A high-quality software package was completed that provides double-double
(128-bit) and quad-double (256-bit) floating-point arithmetic. This package
includes translation modules for both Fortran-90 and C/C++, which greatly
reduce the programming effort to use these routines. In most cases it
is only necessary to change a few type declarations to utilize these facilities.

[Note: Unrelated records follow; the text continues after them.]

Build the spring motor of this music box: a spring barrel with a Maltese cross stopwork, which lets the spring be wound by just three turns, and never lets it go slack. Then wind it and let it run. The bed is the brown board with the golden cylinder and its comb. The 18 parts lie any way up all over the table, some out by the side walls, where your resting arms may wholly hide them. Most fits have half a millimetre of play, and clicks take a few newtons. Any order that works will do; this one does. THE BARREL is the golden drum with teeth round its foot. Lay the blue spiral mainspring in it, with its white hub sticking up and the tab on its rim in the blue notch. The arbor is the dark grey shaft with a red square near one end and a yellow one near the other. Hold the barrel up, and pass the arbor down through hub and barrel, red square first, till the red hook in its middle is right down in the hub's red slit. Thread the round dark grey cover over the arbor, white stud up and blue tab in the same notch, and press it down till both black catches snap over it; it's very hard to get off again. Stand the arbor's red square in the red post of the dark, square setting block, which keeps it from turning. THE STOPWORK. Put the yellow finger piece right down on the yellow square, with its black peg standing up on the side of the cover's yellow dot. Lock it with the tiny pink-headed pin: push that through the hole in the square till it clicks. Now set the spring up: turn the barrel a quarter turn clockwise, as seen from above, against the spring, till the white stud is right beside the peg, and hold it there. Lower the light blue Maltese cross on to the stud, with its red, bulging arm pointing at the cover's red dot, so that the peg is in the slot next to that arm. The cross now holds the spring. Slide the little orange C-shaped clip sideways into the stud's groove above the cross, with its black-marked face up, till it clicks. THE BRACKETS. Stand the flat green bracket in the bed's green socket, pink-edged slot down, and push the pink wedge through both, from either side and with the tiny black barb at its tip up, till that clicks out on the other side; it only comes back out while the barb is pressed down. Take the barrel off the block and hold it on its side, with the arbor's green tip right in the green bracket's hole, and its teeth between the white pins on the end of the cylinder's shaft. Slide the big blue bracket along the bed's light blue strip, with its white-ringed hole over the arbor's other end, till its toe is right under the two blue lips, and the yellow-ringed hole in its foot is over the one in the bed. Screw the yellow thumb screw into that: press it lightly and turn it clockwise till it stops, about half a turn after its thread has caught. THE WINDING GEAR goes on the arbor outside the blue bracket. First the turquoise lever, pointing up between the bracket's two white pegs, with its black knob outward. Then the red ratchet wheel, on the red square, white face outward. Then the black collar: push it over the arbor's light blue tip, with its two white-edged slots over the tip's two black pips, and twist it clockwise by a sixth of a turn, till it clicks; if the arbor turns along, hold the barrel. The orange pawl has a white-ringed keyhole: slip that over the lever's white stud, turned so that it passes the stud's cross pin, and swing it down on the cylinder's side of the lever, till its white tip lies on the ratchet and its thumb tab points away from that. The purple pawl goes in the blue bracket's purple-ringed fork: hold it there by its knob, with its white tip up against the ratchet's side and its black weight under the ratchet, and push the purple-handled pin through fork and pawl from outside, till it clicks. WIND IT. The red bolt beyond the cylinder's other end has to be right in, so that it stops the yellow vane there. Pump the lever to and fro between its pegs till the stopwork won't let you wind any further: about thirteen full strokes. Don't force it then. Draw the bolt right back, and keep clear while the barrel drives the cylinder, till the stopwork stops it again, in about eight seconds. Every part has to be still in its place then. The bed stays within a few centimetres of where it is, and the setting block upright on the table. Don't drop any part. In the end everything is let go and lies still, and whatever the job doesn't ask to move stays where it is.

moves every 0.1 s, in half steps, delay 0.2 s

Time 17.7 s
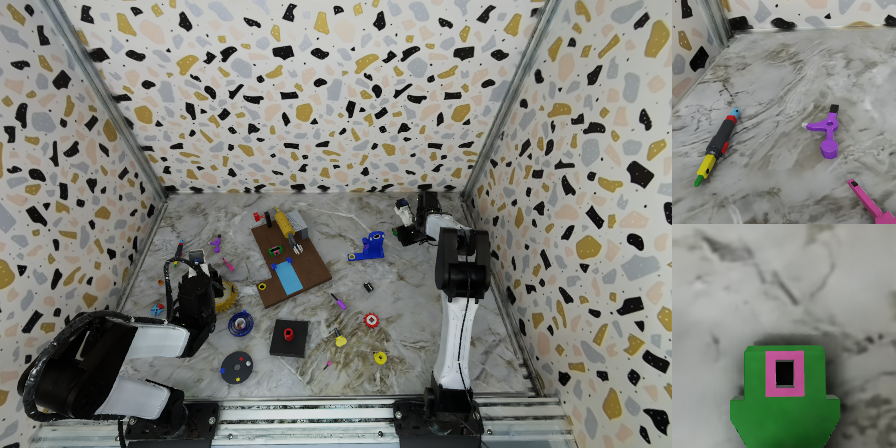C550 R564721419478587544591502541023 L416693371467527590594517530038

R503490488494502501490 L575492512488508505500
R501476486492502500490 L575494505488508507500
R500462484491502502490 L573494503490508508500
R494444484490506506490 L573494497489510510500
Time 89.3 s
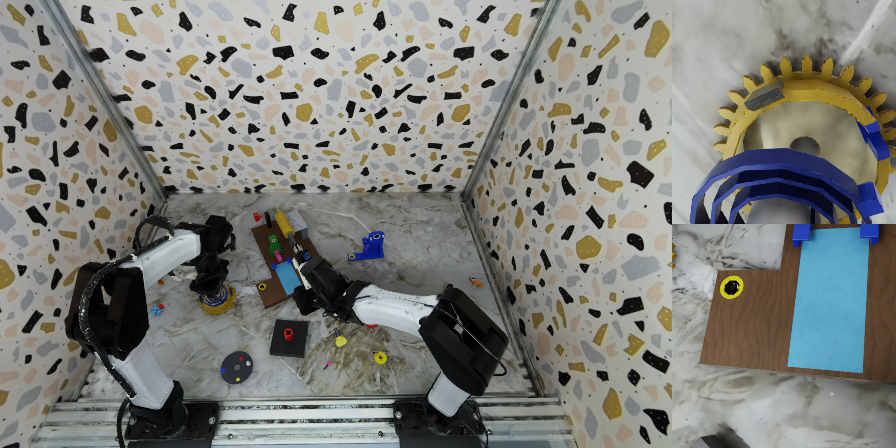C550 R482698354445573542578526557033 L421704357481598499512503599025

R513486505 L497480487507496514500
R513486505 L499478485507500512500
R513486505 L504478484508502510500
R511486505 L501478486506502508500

We used the quad-double software to perform a large simulation of a vortex
roll-up phenomenon, running on the IBM SP and Cary T3E systems. Using
this software, this calculation ran approximately five times faster than
with arbitrary-precision software, thus saving thousands of CPU-hours
of run time. The resulting calculations confirm that an instability occurs
in these situations that had not been observed in previous studies.
Significance
Although high performance computer technology is now a mainstay in many
fields of scientific research, and much of modern computer technology
has its roots in pure/applied mathematics, the field of mathematics has
not yet benefited much. Several valuable software tools have been developed,
including several that were developed at NERSC. But for the most part
they remain research codes, typically written in Fortran-90 or requiring
parallel platforms, which places them out of range for most mathematicians.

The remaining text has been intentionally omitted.